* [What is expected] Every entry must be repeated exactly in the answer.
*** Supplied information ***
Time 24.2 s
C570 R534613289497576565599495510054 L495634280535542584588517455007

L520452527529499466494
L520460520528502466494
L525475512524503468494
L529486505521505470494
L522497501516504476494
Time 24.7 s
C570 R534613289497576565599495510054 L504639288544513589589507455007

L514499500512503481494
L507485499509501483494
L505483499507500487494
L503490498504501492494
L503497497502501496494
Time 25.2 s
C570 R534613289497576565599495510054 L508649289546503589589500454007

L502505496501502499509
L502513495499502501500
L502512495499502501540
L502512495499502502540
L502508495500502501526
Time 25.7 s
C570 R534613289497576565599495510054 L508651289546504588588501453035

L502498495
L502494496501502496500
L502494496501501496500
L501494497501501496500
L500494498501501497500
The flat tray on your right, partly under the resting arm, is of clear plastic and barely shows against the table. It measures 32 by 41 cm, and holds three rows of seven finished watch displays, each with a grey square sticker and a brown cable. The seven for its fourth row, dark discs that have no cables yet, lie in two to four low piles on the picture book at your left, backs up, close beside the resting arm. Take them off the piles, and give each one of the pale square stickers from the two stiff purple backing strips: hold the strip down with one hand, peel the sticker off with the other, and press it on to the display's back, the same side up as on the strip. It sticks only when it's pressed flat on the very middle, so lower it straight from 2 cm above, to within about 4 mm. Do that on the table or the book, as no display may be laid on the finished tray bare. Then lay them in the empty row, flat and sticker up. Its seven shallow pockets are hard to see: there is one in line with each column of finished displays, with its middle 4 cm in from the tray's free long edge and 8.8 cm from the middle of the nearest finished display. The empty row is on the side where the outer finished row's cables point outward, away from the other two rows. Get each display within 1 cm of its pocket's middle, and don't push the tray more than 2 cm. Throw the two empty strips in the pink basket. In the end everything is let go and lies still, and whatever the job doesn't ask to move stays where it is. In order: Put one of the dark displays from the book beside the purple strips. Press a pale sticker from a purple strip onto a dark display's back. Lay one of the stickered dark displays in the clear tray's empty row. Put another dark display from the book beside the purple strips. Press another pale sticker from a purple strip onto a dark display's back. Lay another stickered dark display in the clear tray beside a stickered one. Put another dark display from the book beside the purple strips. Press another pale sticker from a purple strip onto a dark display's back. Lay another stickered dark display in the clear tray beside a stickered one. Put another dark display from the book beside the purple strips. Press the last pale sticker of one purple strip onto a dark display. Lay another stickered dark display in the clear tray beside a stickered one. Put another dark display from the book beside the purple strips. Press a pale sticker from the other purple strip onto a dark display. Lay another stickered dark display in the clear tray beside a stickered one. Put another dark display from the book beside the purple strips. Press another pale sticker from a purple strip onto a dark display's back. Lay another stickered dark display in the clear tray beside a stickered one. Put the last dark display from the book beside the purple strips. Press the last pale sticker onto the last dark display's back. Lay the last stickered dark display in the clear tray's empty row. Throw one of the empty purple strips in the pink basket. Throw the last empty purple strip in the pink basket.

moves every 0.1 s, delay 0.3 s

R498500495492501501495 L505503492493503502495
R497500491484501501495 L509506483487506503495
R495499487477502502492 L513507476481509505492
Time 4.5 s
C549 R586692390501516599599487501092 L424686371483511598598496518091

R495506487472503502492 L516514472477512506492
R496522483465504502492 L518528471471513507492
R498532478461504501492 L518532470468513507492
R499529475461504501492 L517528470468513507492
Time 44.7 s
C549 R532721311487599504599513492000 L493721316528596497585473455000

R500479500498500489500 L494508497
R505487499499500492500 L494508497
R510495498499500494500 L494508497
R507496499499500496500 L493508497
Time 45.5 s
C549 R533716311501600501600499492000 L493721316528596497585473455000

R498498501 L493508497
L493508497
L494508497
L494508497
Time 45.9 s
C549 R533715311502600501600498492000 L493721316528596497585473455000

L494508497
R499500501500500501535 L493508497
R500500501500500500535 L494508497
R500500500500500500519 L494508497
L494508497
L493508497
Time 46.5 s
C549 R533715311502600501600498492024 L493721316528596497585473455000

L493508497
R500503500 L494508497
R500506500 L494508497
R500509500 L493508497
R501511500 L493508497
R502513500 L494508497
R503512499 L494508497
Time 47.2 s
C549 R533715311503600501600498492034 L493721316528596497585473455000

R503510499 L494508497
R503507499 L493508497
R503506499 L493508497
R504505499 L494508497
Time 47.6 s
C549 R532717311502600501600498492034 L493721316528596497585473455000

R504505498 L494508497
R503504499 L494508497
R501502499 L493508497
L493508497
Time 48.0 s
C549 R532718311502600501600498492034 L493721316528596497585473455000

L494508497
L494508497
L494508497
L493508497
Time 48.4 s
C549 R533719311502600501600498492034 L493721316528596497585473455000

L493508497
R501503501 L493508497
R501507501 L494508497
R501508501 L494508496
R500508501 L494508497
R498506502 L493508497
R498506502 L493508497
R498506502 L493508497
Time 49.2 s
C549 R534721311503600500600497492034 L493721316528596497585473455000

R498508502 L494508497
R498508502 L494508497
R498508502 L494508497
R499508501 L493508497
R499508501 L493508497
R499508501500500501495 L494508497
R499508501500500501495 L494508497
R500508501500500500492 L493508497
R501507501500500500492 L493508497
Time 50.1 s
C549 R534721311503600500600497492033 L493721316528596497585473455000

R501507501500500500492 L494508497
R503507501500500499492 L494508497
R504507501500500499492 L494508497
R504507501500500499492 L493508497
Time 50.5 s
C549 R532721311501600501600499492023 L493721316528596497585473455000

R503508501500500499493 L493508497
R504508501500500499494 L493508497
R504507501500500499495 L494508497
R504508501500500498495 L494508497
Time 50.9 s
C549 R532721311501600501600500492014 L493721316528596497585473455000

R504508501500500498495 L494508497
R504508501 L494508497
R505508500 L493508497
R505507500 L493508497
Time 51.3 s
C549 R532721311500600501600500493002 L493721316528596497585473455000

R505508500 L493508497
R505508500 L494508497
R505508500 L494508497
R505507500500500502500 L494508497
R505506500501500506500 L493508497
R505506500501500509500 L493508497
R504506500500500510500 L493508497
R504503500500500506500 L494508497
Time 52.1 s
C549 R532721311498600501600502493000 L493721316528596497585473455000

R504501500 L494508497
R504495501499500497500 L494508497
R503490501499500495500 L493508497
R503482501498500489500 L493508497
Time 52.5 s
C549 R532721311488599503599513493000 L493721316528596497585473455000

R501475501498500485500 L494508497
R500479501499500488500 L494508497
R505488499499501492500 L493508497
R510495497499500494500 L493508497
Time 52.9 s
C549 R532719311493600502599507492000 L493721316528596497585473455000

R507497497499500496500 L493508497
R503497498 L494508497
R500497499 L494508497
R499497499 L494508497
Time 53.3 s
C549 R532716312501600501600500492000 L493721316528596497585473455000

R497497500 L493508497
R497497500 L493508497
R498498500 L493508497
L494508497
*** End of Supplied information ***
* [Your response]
Time 24.2 s
C570 R534613289497576565599495510054 L495634280535542584588517455007

L520452527529499466494
L520460520528502466494
L525475512524503468494
L529486505521505470494
L522497501516504476494
Time 24.7 s
C570 R534613289497576565599495510054 L504639288544513589589507455007

L514499500512503481494
L507485499509501483494
L505483499507500487494
L503490498504501492494
L503497497502501496494
Time 25.2 s
C570 R534613289497576565599495510054 L508649289546503589589500454007

L502505496501502499509
L502513495499502501500
L502512495499502501540
L502512495499502502540
L502508495500502501526
Time 25.7 s
C570 R534613289497576565599495510054 L508651289546504588588501453035

L502498495
L502494496501502496500
L502494496501501496500
L501494497501501496500
L500494498501501497500
The flat tray on your right, partly under the resting arm, is of clear plastic and barely shows against the table. It measures 32 by 41 cm, and holds three rows of seven finished watch displays, each with a grey square sticker and a brown cable. The seven for its fourth row, dark discs that have no cables yet, lie in two to four low piles on the picture book at your left, backs up, close beside the resting arm. Take them off the piles, and give each one of the pale square stickers from the two stiff purple backing strips: hold the strip down with one hand, peel the sticker off with the other, and press it on to the display's back, the same side up as on the strip. It sticks only when it's pressed flat on the very middle, so lower it straight from 2 cm above, to within about 4 mm. Do that on the table or the book, as no display may be laid on the finished tray bare. Then lay them in the empty row, flat and sticker up. Its seven shallow pockets are hard to see: there is one in line with each column of finished displays, with its middle 4 cm in from the tray's free long edge and 8.8 cm from the middle of the nearest finished display. The empty row is on the side where the outer finished row's cables point outward, away from the other two rows. Get each display within 1 cm of its pocket's middle, and don't push the tray more than 2 cm. Throw the two empty strips in the pink basket. In the end everything is let go and lies still, and whatever the job doesn't ask to move stays where it is. In order: Put one of the dark displays from the book beside the purple strips. Press a pale sticker from a purple strip onto a dark display's back. Lay one of the stickered dark displays in the clear tray's empty row. Put another dark display from the book beside the purple strips. Press another pale sticker from a purple strip onto a dark display's back. Lay another stickered dark display in the clear tray beside a stickered one. Put another dark display from the book beside the purple strips. Press another pale sticker from a purple strip onto a dark display's back. Lay another stickered dark display in the clear tray beside a stickered one. Put another dark display from the book beside the purple strips. Press the last pale sticker of one purple strip onto a dark display. Lay another stickered dark display in the clear tray beside a stickered one. Put another dark display from the book beside the purple strips. Press a pale sticker from the other purple strip onto a dark display. Lay another stickered dark display in the clear tray beside a stickered one. Put another dark display from the book beside the purple strips. Press another pale sticker from a purple strip onto a dark display's back. Lay another stickered dark display in the clear tray beside a stickered one. Put the last dark display from the book beside the purple strips. Press the last pale sticker onto the last dark display's back. Lay the last stickered dark display in the clear tray's empty row. Throw one of the empty purple strips in the pink basket. Throw the last empty purple strip in the pink basket.

moves every 0.1 s, delay 0.3 s

R498500495492501501495 L505503492493503502495
R497500491484501501495 L509506483487506503495
R495499487477502502492 L513507476481509505492
Time 4.5 s
C549 R586692390501516599599487501092 L424686371483511598598496518091

R495506487472503502492 L516514472477512506492
R496522483465504502492 L518528471471513507492
R498532478461504501492 L518532470468513507492
R499529475461504501492 L517528470468513507492
Time 44.7 s
C549 R532721311487599504599513492000 L493721316528596497585473455000

R500479500498500489500 L494508497
R505487499499500492500 L494508497
R510495498499500494500 L494508497
R507496499499500496500 L493508497
Time 45.5 s
C549 R533716311501600501600499492000 L493721316528596497585473455000

R498498501 L493508497
L493508497
L494508497
L494508497
Time 45.9 s
C549 R533715311502600501600498492000 L493721316528596497585473455000

L494508497
R499500501500500501535 L493508497
R500500501500500500535 L494508497
R500500500500500500519 L494508497
L494508497
L493508497
Time 46.5 s
C549 R533715311502600501600498492024 L493721316528596497585473455000

L493508497
R500503500 L494508497
R500506500 L494508497
R500509500 L493508497
R501511500 L493508497
R502513500 L494508497
R503512499 L494508497
Time 47.2 s
C549 R533715311503600501600498492034 L493721316528596497585473455000

R503510499 L494508497
R503507499 L493508497
R503506499 L493508497
R504505499 L494508497
Time 47.6 s
C549 R532717311502600501600498492034 L493721316528596497585473455000

R504505498 L494508497
R503504499 L494508497
R501502499 L493508497
L493508497
Time 48.0 s
C549 R532718311502600501600498492034 L493721316528596497585473455000

L494508497
L494508497
L494508497
L493508497
Time 48.4 s
C549 R533719311502600501600498492034 L493721316528596497585473455000

L493508497
R501503501 L493508497
R501507501 L494508497
R501508501 L494508496
R500508501 L494508497
R498506502 L493508497
R498506502 L493508497
R498506502 L493508497
Time 49.2 s
C549 R534721311503600500600497492034 L493721316528596497585473455000

R498508502 L494508497
R498508502 L494508497
R498508502 L494508497
R499508501 L493508497
R499508501 L493508497
R499508501500500501495 L494508497
R499508501500500501495 L494508497
R500508501500500500492 L493508497
R501507501500500500492 L493508497
Time 50.1 s
C549 R534721311503600500600497492033 L493721316528596497585473455000

R501507501500500500492 L494508497
R503507501500500499492 L494508497
R504507501500500499492 L494508497
R504507501500500499492 L493508497
Time 50.5 s
C549 R532721311501600501600499492023 L493721316528596497585473455000

R503508501500500499493 L493508497
R504508501500500499494 L493508497
R504507501500500499495 L494508497
R504508501500500498495 L494508497
Time 50.9 s
C549 R532721311501600501600500492014 L493721316528596497585473455000

R504508501500500498495 L494508497
R504508501 L494508497
R505508500 L493508497
R505507500 L493508497
Time 51.3 s
C549 R532721311500600501600500493002 L493721316528596497585473455000

R505508500 L493508497
R505508500 L494508497
R505508500 L494508497
R505507500500500502500 L494508497
R505506500501500506500 L493508497
R505506500501500509500 L493508497
R504506500500500510500 L493508497
R504503500500500506500 L494508497
Time 52.1 s
C549 R532721311498600501600502493000 L493721316528596497585473455000

R504501500 L494508497
R504495501499500497500 L494508497
R503490501499500495500 L493508497
R503482501498500489500 L493508497
Time 52.5 s
C549 R532721311488599503599513493000 L493721316528596497585473455000

R501475501498500485500 L494508497
R500479501499500488500 L494508497
R505488499499501492500 L493508497
R510495497499500494500 L493508497
Time 52.9 s
C549 R532719311493600502599507492000 L493721316528596497585473455000

R507497497499500496500 L493508497
R503497498 L494508497
R500497499 L494508497
R499497499 L494508497
Time 53.3 s
C549 R532716312501600501600500492000 L493721316528596497585473455000

R497497500 L493508497
R497497500 L493508497
R498498500 L493508497
L494508497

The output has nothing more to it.